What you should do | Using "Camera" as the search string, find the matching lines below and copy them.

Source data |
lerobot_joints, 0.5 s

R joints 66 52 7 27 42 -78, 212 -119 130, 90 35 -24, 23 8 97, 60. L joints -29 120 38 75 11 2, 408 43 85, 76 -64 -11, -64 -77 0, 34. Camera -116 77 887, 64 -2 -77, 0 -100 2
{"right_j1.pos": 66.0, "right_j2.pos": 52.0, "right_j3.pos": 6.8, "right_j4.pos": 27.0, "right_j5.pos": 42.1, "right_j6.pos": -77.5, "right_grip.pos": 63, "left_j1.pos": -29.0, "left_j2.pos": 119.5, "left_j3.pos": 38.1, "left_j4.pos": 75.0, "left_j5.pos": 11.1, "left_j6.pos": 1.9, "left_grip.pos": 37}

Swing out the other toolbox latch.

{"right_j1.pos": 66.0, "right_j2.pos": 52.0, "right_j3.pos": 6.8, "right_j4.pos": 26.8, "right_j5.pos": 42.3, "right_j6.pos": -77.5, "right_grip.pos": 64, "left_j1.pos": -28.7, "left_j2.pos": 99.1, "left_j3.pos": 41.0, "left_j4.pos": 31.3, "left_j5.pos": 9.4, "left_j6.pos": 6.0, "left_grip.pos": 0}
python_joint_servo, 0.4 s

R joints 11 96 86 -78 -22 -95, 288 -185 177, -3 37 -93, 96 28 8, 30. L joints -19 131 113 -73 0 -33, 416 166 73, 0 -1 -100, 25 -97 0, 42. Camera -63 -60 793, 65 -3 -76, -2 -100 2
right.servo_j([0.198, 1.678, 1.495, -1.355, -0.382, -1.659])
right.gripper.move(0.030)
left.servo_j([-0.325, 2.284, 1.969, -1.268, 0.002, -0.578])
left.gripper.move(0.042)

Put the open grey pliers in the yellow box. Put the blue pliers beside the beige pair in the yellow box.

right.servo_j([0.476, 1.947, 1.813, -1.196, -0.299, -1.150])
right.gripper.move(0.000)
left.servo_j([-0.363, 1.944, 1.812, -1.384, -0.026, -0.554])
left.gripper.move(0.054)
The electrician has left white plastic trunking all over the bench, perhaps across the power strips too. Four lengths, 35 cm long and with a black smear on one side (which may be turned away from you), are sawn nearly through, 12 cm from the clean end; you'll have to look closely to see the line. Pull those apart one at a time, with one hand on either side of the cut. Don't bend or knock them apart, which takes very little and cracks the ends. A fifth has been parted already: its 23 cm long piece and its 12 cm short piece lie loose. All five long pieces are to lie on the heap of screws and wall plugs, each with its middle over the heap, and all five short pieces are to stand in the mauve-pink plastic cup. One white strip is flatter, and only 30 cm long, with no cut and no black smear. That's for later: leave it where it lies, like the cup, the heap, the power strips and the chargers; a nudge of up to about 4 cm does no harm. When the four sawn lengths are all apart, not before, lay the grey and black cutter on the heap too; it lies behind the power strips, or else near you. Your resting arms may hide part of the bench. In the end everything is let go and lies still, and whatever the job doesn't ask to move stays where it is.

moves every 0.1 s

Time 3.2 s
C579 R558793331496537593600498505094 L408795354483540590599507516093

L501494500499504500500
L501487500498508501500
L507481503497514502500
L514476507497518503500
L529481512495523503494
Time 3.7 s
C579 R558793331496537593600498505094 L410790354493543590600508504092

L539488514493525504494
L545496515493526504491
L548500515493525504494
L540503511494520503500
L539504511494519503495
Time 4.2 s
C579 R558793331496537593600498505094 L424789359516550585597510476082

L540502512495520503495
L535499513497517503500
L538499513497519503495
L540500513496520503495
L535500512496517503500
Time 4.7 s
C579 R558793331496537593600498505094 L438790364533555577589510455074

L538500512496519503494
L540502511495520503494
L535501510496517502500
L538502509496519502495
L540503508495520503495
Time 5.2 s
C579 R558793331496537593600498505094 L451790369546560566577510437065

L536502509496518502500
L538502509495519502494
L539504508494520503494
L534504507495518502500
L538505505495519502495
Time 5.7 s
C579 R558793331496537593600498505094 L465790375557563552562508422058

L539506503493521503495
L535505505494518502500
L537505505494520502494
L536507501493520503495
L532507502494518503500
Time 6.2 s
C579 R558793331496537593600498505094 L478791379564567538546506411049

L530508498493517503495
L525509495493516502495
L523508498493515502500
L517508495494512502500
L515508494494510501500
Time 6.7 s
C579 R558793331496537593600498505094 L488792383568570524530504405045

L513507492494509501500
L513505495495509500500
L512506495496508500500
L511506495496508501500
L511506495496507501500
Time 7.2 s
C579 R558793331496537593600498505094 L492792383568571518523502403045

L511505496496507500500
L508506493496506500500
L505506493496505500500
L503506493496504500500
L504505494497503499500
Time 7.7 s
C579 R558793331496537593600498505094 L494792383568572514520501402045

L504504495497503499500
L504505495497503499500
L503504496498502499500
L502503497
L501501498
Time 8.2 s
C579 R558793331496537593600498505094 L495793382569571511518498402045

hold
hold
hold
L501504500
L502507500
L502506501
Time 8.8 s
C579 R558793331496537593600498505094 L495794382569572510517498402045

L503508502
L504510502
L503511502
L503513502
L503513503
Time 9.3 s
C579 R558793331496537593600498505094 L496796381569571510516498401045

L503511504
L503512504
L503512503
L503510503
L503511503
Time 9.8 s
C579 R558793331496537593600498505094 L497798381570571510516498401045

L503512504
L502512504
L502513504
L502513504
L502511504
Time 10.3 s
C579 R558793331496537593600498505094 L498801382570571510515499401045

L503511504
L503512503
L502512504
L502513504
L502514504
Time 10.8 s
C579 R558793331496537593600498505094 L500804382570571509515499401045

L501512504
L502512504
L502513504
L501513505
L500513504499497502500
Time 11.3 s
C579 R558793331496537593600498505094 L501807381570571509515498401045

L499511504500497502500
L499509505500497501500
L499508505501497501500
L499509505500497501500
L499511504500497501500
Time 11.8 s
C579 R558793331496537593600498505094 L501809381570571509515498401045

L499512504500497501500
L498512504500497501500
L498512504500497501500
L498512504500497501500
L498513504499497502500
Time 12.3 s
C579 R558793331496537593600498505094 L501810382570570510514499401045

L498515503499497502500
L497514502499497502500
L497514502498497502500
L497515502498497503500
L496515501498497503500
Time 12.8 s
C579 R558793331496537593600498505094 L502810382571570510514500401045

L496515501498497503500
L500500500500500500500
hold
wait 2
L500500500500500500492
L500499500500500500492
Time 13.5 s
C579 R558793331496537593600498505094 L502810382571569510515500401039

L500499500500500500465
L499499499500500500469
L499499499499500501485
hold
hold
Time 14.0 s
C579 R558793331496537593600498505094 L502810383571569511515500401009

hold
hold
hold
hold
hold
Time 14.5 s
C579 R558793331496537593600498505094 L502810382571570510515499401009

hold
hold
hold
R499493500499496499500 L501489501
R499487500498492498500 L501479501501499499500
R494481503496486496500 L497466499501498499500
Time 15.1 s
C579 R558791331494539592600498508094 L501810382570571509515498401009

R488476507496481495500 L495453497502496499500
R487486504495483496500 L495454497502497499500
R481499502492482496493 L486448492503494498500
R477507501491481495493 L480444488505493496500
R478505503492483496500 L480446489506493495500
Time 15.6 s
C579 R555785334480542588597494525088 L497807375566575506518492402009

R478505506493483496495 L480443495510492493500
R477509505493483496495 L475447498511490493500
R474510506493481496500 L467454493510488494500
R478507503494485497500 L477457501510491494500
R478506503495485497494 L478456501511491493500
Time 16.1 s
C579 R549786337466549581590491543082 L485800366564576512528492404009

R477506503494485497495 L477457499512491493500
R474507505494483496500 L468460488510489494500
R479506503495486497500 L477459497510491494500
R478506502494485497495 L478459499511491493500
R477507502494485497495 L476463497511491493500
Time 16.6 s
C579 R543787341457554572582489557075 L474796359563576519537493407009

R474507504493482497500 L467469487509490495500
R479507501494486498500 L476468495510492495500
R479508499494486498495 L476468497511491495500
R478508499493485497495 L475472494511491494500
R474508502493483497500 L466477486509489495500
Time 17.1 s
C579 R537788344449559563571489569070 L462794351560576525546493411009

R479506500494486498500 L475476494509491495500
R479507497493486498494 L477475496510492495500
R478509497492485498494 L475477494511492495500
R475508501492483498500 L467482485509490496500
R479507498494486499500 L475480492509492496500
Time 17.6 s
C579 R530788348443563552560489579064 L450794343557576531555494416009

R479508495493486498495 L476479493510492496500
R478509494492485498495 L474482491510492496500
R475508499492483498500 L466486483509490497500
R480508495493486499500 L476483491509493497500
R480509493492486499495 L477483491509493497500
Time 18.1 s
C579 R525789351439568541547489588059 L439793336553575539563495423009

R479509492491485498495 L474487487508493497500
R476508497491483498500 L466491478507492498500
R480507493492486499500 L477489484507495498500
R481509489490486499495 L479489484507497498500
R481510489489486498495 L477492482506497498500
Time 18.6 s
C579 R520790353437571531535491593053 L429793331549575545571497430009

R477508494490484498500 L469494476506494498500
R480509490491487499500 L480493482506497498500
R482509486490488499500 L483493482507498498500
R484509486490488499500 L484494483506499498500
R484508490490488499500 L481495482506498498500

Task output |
R joints 66 52 7 27 42 -78, 212 -119 130, 90 35 -24, 23 8 97, 60. L joints -29 120 38 75 11 2, 408 43 85, 76 -64 -11, -64 -77 0, 34. Camera -116 77 887, 64 -2 -77, 0 -100 2
R joints 11 96 86 -78 -22 -95, 288 -185 177, -3 37 -93, 96 28 8, 30. L joints -19 131 113 -73 0 -33, 416 166 73, 0 -1 -100, 25 -97 0, 42. Camera -63 -60 793, 65 -3 -76, -2 -100 2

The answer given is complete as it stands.